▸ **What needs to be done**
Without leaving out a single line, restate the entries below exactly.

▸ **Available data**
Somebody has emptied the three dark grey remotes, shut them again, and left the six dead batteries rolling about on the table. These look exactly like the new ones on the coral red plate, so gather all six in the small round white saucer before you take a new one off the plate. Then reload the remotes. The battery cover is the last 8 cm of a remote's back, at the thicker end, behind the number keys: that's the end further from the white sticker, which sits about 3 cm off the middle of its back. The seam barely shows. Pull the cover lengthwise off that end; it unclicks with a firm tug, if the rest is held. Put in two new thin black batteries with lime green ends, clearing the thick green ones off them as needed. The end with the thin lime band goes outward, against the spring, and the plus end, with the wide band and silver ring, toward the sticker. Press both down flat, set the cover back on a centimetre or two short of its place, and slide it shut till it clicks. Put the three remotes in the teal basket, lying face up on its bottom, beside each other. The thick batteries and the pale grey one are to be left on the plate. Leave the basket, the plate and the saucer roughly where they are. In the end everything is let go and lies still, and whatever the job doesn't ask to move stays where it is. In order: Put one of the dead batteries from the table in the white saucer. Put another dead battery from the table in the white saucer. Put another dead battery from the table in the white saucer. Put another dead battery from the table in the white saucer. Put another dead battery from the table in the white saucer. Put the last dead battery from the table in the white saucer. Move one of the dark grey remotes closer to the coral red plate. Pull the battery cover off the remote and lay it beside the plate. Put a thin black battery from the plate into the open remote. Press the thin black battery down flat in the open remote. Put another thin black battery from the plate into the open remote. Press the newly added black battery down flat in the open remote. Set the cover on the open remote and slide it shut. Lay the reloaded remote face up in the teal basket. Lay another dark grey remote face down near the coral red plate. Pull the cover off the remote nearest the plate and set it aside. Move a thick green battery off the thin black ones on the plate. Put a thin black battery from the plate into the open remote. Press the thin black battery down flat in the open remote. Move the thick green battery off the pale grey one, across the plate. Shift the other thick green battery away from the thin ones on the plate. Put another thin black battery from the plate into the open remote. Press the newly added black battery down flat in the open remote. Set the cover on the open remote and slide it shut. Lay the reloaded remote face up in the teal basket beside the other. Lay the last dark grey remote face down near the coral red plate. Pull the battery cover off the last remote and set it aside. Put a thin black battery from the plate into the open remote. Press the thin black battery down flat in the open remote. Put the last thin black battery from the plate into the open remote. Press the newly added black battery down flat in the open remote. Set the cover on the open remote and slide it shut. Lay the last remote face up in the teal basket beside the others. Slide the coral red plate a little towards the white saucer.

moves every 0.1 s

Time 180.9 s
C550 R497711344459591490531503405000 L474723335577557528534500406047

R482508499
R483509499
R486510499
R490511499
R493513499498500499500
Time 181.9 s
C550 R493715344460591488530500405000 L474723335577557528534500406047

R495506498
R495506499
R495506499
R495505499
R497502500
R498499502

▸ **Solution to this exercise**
Somebody has emptied the three dark grey remotes, shut them again, and left the six dead batteries rolling about on the table. These look exactly like the new ones on the coral red plate, so gather all six in the small round white saucer before you take a new one off the plate. Then reload the remotes. The battery cover is the last 8 cm of a remote's back, at the thicker end, behind the number keys: that's the end further from the white sticker, which sits about 3 cm off the middle of its back. The seam barely shows. Pull the cover lengthwise off that end; it unclicks with a firm tug, if the rest is held. Put in two new thin black batteries with lime green ends, clearing the thick green ones off them as needed. The end with the thin lime band goes outward, against the spring, and the plus end, with the wide band and silver ring, toward the sticker. Press both down flat, set the cover back on a centimetre or two short of its place, and slide it shut till it clicks. Put the three remotes in the teal basket, lying face up on its bottom, beside each other. The thick batteries and the pale grey one are to be left on the plate. Leave the basket, the plate and the saucer roughly where they are. In the end everything is let go and lies still, and whatever the job doesn't ask to move stays where it is. In order: Put one of the dead batteries from the table in the white saucer. Put another dead battery from the table in the white saucer. Put another dead battery from the table in the white saucer. Put another dead battery from the table in the white saucer. Put another dead battery from the table in the white saucer. Put the last dead battery from the table in the white saucer. Move one of the dark grey remotes closer to the coral red plate. Pull the battery cover off the remote and lay it beside the plate. Put a thin black battery from the plate into the open remote. Press the thin black battery down flat in the open remote. Put another thin black battery from the plate into the open remote. Press the newly added black battery down flat in the open remote. Set the cover on the open remote and slide it shut. Lay the reloaded remote face up in the teal basket. Lay another dark grey remote face down near the coral red plate. Pull the cover off the remote nearest the plate and set it aside. Move a thick green battery off the thin black ones on the plate. Put a thin black battery from the plate into the open remote. Press the thin black battery down flat in the open remote. Move the thick green battery off the pale grey one, across the plate. Shift the other thick green battery away from the thin ones on the plate. Put another thin black battery from the plate into the open remote. Press the newly added black battery down flat in the open remote. Set the cover on the open remote and slide it shut. Lay the reloaded remote face up in the teal basket beside the other. Lay the last dark grey remote face down near the coral red plate. Pull the battery cover off the last remote and set it aside. Put a thin black battery from the plate into the open remote. Press the thin black battery down flat in the open remote. Put the last thin black battery from the plate into the open remote. Press the newly added black battery down flat in the open remote. Set the cover on the open remote and slide it shut. Lay the last remote face up in the teal basket beside the others. Slide the coral red plate a little towards the white saucer.

moves every 0.1 s

Time 180.9 s
C550 R497711344459591490531503405000 L474723335577557528534500406047

R482508499
R483509499
R486510499
R490511499
R493513499498500499500
Time 181.9 s
C550 R493715344460591488530500405000 L474723335577557528534500406047

R495506498
R495506499
R495506499
R495505499
R497502500
R498499502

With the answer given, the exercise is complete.